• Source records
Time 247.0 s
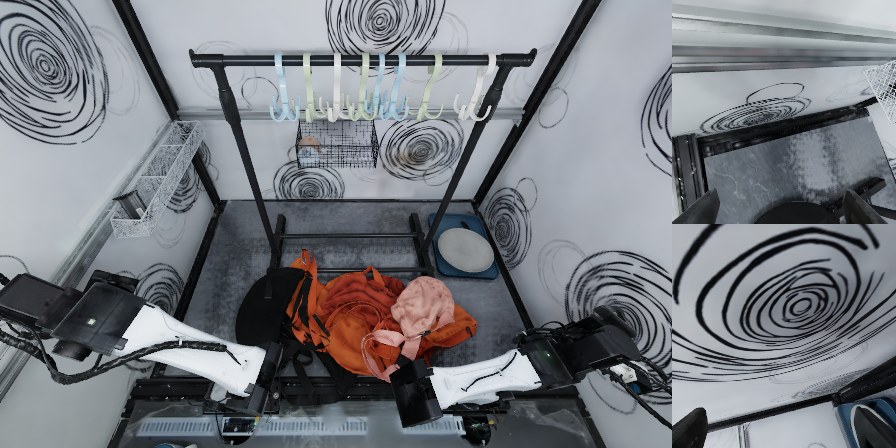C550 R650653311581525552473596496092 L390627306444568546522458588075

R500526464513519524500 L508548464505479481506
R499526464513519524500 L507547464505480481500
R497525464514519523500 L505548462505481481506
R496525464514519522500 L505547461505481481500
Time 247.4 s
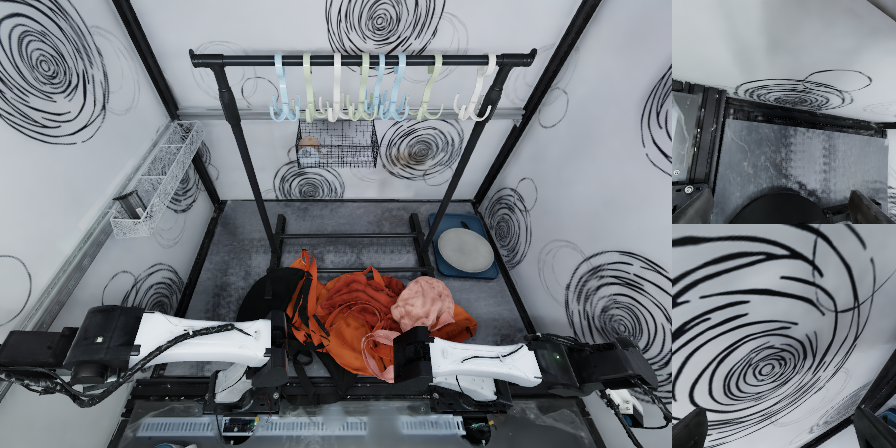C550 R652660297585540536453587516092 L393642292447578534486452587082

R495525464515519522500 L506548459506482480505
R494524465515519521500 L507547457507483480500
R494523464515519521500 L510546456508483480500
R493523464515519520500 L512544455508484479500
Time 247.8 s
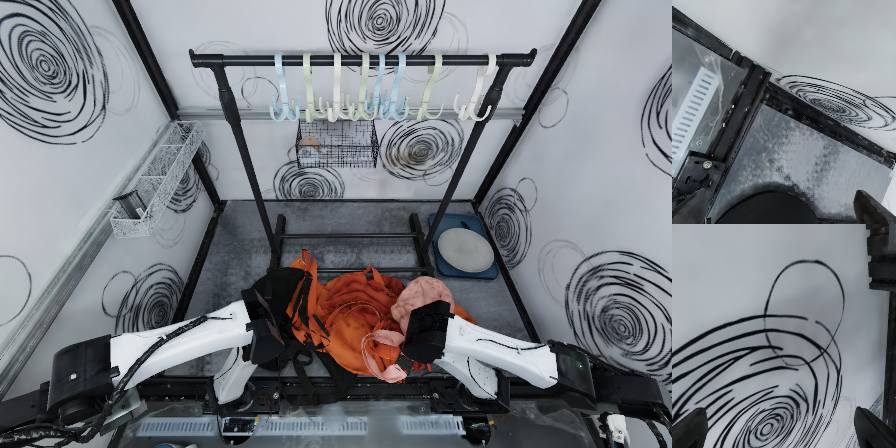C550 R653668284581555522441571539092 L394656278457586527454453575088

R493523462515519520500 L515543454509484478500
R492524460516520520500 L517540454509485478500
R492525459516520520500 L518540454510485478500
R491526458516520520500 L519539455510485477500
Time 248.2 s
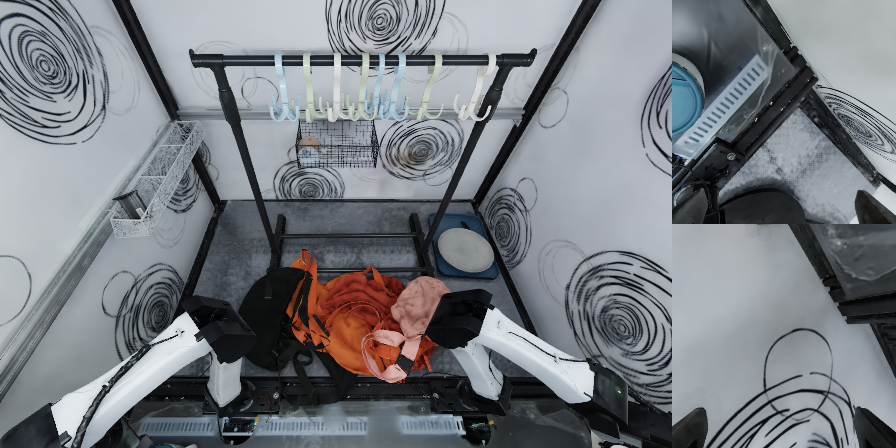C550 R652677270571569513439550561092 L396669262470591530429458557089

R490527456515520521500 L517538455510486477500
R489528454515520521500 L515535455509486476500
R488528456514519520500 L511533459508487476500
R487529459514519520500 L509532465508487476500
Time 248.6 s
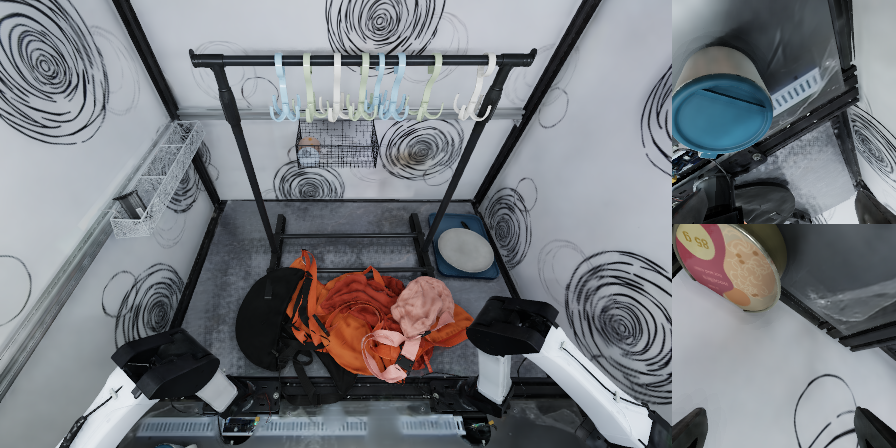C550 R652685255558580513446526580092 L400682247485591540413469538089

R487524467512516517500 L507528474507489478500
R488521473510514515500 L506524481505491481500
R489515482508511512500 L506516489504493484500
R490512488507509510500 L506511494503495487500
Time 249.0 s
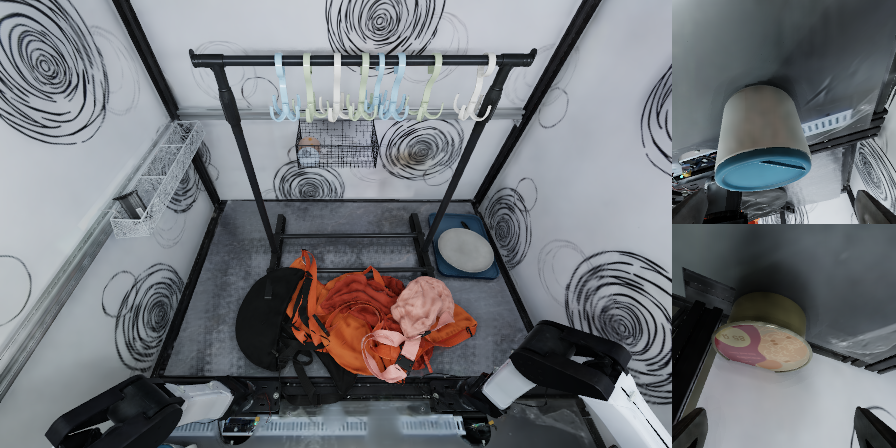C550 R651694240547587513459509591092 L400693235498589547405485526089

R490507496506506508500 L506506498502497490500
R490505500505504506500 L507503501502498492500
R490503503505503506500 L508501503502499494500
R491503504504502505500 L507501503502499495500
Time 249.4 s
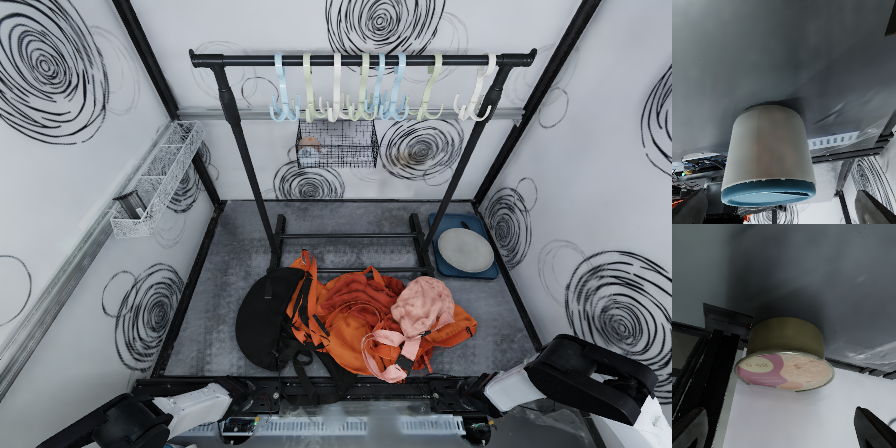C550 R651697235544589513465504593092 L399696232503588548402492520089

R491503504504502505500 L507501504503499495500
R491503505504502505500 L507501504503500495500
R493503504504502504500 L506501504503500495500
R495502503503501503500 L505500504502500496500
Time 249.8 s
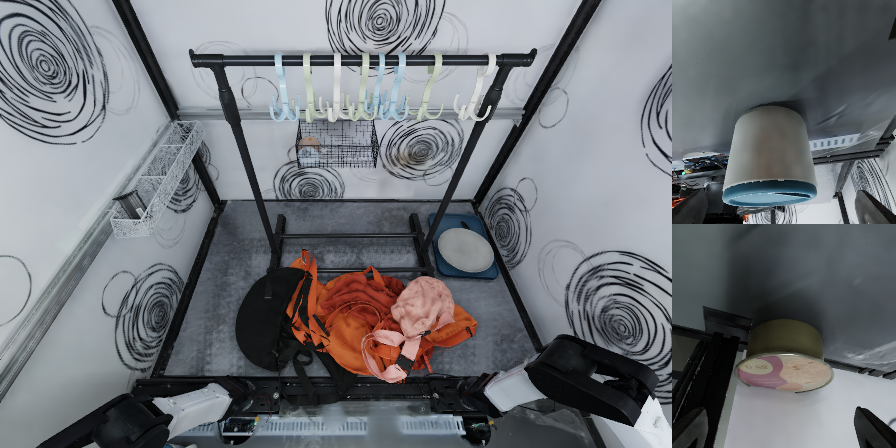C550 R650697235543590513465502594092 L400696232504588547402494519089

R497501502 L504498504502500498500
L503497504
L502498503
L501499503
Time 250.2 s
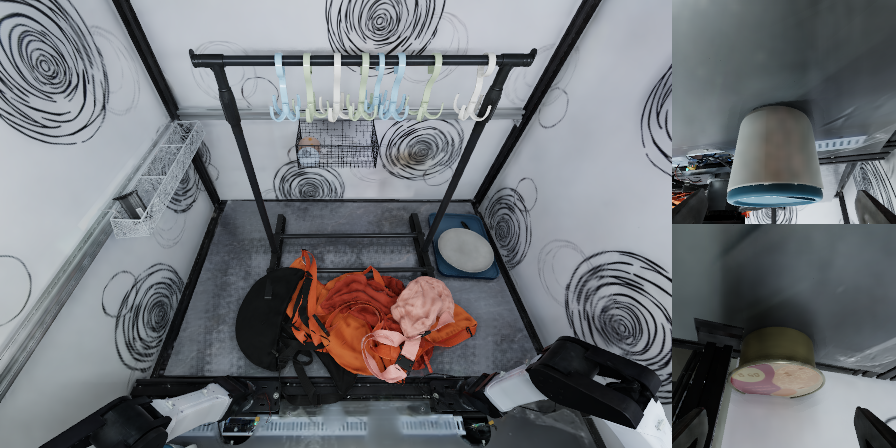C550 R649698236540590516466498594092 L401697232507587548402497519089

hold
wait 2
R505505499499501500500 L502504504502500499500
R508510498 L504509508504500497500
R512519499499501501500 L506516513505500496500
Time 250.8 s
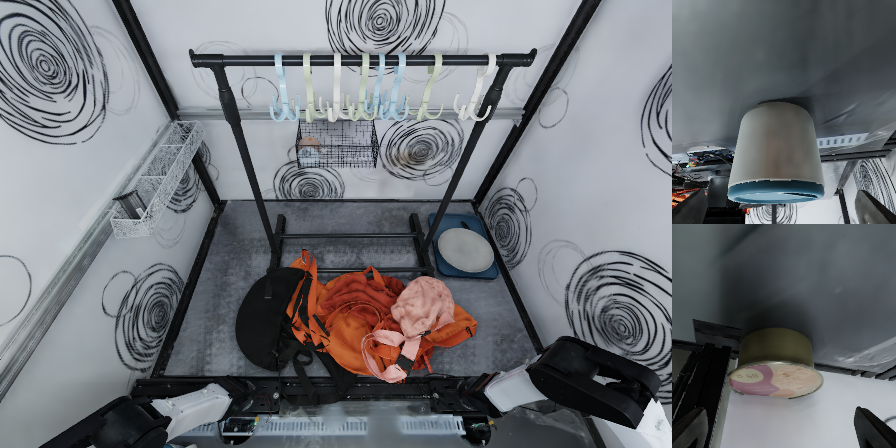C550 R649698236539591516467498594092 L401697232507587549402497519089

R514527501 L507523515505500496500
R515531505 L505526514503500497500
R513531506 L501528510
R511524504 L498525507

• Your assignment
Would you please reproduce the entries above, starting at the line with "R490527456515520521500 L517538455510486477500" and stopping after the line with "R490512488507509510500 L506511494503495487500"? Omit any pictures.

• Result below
R490527456515520521500 L517538455510486477500
R489528454515520521500 L515535455509486476500
R488528456514519520500 L511533459508487476500
R487529459514519520500 L509532465508487476500
Time 248.6 s
C550 R652685255558580513446526580092 L400682247485591540413469538089

R487524467512516517500 L507528474507489478500
R488521473510514515500 L506524481505491481500
R489515482508511512500 L506516489504493484500
R490512488507509510500 L506511494503495487500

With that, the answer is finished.